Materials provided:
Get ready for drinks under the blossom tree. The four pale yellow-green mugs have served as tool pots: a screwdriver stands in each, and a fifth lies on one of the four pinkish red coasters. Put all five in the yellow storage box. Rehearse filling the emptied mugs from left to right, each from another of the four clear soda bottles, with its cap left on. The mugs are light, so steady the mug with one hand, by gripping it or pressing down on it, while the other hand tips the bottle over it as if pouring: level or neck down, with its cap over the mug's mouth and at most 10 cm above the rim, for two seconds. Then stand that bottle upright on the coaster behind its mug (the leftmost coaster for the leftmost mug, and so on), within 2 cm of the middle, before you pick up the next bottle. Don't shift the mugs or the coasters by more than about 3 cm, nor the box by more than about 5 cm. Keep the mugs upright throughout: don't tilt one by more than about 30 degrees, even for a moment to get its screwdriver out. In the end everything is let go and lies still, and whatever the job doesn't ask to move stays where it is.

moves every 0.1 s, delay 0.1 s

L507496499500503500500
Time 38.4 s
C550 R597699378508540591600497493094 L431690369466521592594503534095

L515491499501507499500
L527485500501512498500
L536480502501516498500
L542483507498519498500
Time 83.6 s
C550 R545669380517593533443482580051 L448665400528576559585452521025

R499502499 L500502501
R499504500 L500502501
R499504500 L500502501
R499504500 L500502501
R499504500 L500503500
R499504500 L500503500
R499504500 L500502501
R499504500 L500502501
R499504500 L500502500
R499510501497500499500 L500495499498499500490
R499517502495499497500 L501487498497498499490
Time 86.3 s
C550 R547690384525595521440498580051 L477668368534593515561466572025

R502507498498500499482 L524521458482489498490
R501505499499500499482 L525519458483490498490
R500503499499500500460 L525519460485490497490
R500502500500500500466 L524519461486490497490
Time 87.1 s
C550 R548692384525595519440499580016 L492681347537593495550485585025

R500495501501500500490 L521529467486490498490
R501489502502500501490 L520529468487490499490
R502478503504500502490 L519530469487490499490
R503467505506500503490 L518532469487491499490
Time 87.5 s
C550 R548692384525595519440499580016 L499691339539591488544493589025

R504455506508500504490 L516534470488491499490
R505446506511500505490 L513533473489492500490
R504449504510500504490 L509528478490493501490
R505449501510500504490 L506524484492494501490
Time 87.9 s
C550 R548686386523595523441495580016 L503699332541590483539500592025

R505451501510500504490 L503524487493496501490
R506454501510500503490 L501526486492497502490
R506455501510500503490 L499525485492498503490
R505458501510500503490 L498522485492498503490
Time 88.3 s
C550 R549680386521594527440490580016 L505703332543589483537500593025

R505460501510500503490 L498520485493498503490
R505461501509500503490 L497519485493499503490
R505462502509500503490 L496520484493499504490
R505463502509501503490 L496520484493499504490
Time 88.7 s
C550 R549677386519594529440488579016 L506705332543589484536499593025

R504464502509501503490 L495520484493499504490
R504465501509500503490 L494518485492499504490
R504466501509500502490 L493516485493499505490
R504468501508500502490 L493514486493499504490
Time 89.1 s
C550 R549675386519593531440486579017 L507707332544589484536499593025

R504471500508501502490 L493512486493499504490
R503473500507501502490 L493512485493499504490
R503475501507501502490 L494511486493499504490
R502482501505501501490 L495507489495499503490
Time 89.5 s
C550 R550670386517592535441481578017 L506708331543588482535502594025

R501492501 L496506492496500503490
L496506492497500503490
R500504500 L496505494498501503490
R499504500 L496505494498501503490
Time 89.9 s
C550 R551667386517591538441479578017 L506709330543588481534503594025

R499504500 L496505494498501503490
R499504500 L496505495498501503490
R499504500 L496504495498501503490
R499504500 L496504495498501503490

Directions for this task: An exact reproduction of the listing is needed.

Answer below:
Get ready for drinks under the blossom tree. The four pale yellow-green mugs have served as tool pots: a screwdriver stands in each, and a fifth lies on one of the four pinkish red coasters. Put all five in the yellow storage box. Rehearse filling the emptied mugs from left to right, each from another of the four clear soda bottles, with its cap left on. The mugs are light, so steady the mug with one hand, by gripping it or pressing down on it, while the other hand tips the bottle over it as if pouring: level or neck down, with its cap over the mug's mouth and at most 10 cm above the rim, for two seconds. Then stand that bottle upright on the coaster behind its mug (the leftmost coaster for the leftmost mug, and so on), within 2 cm of the middle, before you pick up the next bottle. Don't shift the mugs or the coasters by more than about 3 cm, nor the box by more than about 5 cm. Keep the mugs upright throughout: don't tilt one by more than about 30 degrees, even for a moment to get its screwdriver out. In the end everything is let go and lies still, and whatever the job doesn't ask to move stays where it is.

moves every 0.1 s, delay 0.1 s

L507496499500503500500
Time 38.4 s
C550 R597699378508540591600497493094 L431690369466521592594503534095

L515491499501507499500
L527485500501512498500
L536480502501516498500
L542483507498519498500
Time 83.6 s
C550 R545669380517593533443482580051 L448665400528576559585452521025

R499502499 L500502501
R499504500 L500502501
R499504500 L500502501
R499504500 L500502501
R499504500 L500503500
R499504500 L500503500
R499504500 L500502501
R499504500 L500502501
R499504500 L500502500
R499510501497500499500 L500495499498499500490
R499517502495499497500 L501487498497498499490
Time 86.3 s
C550 R547690384525595521440498580051 L477668368534593515561466572025

R502507498498500499482 L524521458482489498490
R501505499499500499482 L525519458483490498490
R500503499499500500460 L525519460485490497490
R500502500500500500466 L524519461486490497490
Time 87.1 s
C550 R548692384525595519440499580016 L492681347537593495550485585025

R500495501501500500490 L521529467486490498490
R501489502502500501490 L520529468487490499490
R502478503504500502490 L519530469487490499490
R503467505506500503490 L518532469487491499490
Time 87.5 s
C550 R548692384525595519440499580016 L499691339539591488544493589025

R504455506508500504490 L516534470488491499490
R505446506511500505490 L513533473489492500490
R504449504510500504490 L509528478490493501490
R505449501510500504490 L506524484492494501490
Time 87.9 s
C550 R548686386523595523441495580016 L503699332541590483539500592025

R505451501510500504490 L503524487493496501490
R506454501510500503490 L501526486492497502490
R506455501510500503490 L499525485492498503490
R505458501510500503490 L498522485492498503490
Time 88.3 s
C550 R549680386521594527440490580016 L505703332543589483537500593025

R505460501510500503490 L498520485493498503490
R505461501509500503490 L497519485493499503490
R505462502509500503490 L496520484493499504490
R505463502509501503490 L496520484493499504490
Time 88.7 s
C550 R549677386519594529440488579016 L506705332543589484536499593025

R504464502509501503490 L495520484493499504490
R504465501509500503490 L494518485492499504490
R504466501509500502490 L493516485493499505490
R504468501508500502490 L493514486493499504490
Time 89.1 s
C550 R549675386519593531440486579017 L507707332544589484536499593025

R504471500508501502490 L493512486493499504490
R503473500507501502490 L493512485493499504490
R503475501507501502490 L494511486493499504490
R502482501505501501490 L495507489495499503490
Time 89.5 s
C550 R550670386517592535441481578017 L506708331543588482535502594025

R501492501 L496506492496500503490
L496506492497500503490
R500504500 L496505494498501503490
R499504500 L496505494498501503490
Time 89.9 s
C550 R551667386517591538441479578017 L506709330543588481534503594025

R499504500 L496505494498501503490
R499504500 L496505495498501503490
R499504500 L496504495498501503490
R499504500 L496504495498501503490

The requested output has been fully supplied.